Supply Chain Analysis White Paper
Available from Wright Williams & Kelly


April 10, 2001 (Pleasanton, CA) - Wright Williams & Kelly (WWK) announced today the availability of its Critical Path Supply Chain Analysis™ white paper. The white paper is available at no charge from WWK's web site at http://www.wwk.com under the "What's New" section.

"Managers often view supply chain management as an effort to 'pin the blame' for supply chain issues on someone else. They are looking to fix the problem with their suppliers," reports Daren L. Dance, WWK's VP of Technology. "However, they may be looking in the wrong direction. The problem may be inaccurate demand forecasts from their customers."

"External events have internal consequences. Our Critical Path Supply Chain Analysis™ helps management understand the risks and other internal consequences of supply chain issues, even if those issues are outside their control. With a clear understanding of internal risks and consequences, management is in a much better position to structure effective supply chain solutions and validate customers' demand forecasts."

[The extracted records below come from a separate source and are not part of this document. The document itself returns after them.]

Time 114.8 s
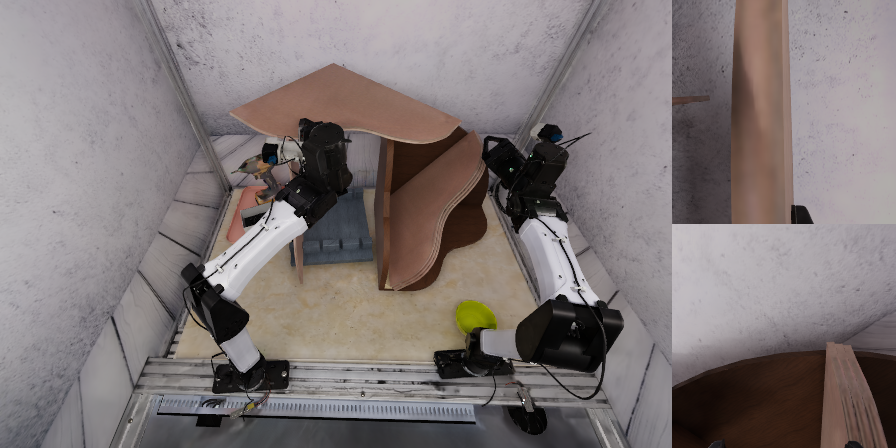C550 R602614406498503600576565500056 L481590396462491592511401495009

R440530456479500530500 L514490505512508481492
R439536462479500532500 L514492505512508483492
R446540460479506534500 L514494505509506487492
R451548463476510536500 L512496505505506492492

Effective control of the flow of components and materials to the manufacturing or assembly line is a key to cost effective manufacturing. In an optimal supply chain, materials and components are received just-in-time to enable lean manufacturing, i.e., the right product, in the right place, at the right time, at the lowest possible cost. Critical Path Supply Chain Analysis™ is a methodology that identifies the supply chains with the highest potential to interrupt manufacturing and explores the risks of interruption. This methodology becomes the foundation for a corrective supply chain solution.

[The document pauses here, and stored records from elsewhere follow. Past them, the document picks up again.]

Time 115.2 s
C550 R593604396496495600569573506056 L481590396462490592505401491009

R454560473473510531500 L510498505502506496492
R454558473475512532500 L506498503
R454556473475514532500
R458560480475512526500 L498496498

In the white paper, WWK analyzes a semiconductor supply chain from wafer fabrication through final assembled board test. For each stage in the supply chain WWK considers cost, yield, variability, and cycle time. Each stage also includes transportation and handling to the next stage. Some of the management questions that can be answered from this type of analysis include:

  • How much lead-time must be provided to insure sufficient supplies of tested boards?
  • How many wafers should be started to provide sufficient supplies of tested boards?
  • How much time could alternate sources save?
  • At which stages would alternate sources be most beneficial?
  • How much time could accelerated transportation methods save?
  • What is the average cost per good board shipped (Cost of Ownership)?